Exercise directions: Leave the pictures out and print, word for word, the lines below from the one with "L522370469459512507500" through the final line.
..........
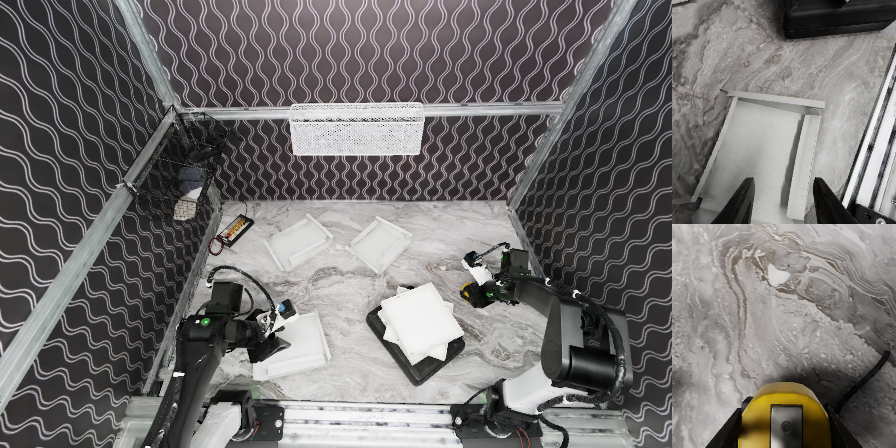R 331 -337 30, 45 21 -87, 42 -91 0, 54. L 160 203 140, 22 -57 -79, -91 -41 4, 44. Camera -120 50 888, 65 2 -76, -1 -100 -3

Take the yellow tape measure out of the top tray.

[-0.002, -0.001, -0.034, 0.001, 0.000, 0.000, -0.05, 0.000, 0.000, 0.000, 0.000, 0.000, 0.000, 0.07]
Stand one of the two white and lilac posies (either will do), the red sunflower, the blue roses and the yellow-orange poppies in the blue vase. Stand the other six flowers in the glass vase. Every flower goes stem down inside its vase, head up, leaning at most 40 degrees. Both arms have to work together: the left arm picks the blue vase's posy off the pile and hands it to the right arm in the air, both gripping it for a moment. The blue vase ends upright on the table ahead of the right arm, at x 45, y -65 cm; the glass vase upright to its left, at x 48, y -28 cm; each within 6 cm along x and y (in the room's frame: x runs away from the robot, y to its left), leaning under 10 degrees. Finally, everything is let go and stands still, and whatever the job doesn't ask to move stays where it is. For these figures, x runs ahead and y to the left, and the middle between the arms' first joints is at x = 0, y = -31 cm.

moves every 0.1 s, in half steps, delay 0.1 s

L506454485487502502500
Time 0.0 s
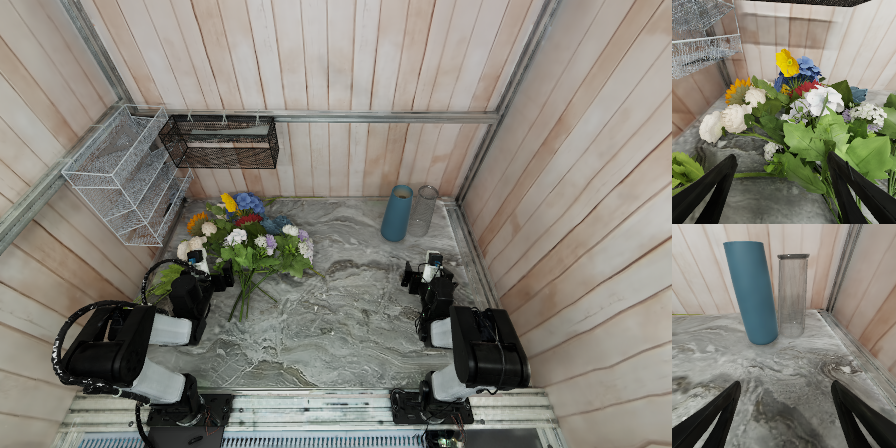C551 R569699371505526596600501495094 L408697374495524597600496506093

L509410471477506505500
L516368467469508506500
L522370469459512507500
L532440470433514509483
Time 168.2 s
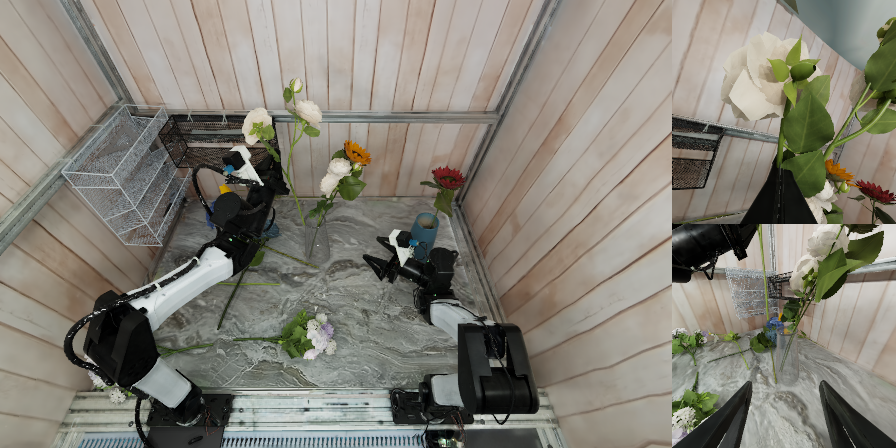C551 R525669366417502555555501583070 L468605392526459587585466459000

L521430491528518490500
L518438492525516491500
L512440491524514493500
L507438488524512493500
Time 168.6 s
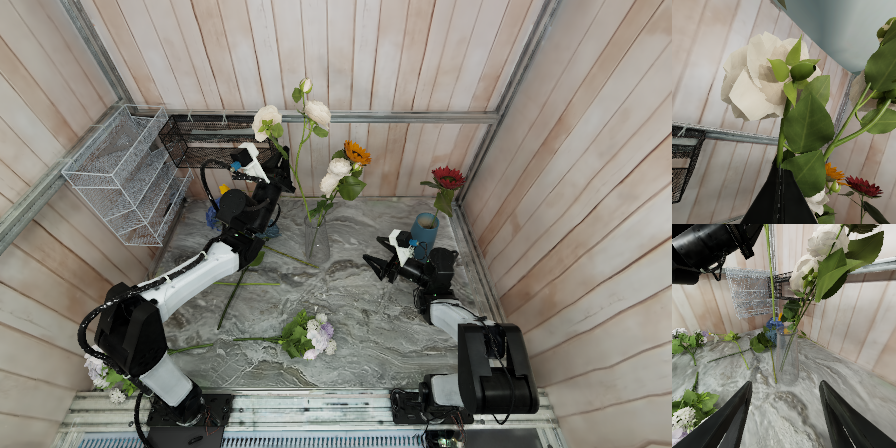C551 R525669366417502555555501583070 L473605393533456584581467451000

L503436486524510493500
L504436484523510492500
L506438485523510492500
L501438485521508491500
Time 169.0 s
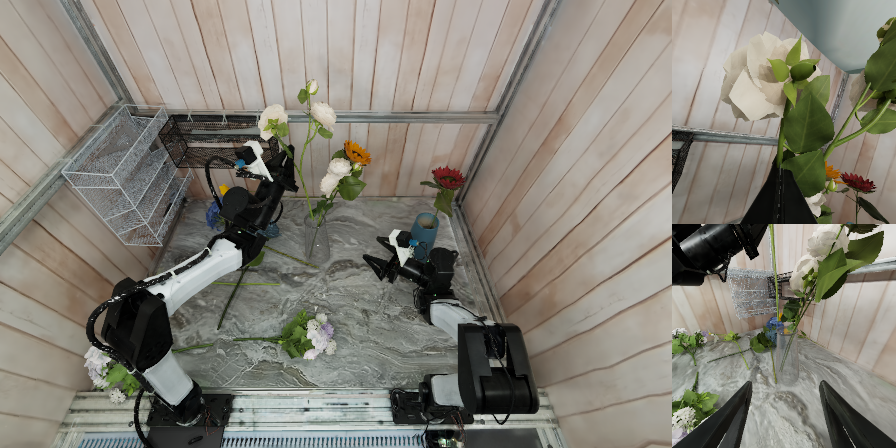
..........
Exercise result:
L522370469459512507500
L532440470433514509483
Time 168.2 s
C551 R525669366417502555555501583070 L468605392526459587585466459000

L521430491528518490500
L518438492525516491500
L512440491524514493500
L507438488524512493500
Time 168.6 s
C551 R525669366417502555555501583070 L473605393533456584581467451000

L503436486524510493500
L504436484523510492500
L506438485523510492500
L501438485521508491500
Time 169.0 s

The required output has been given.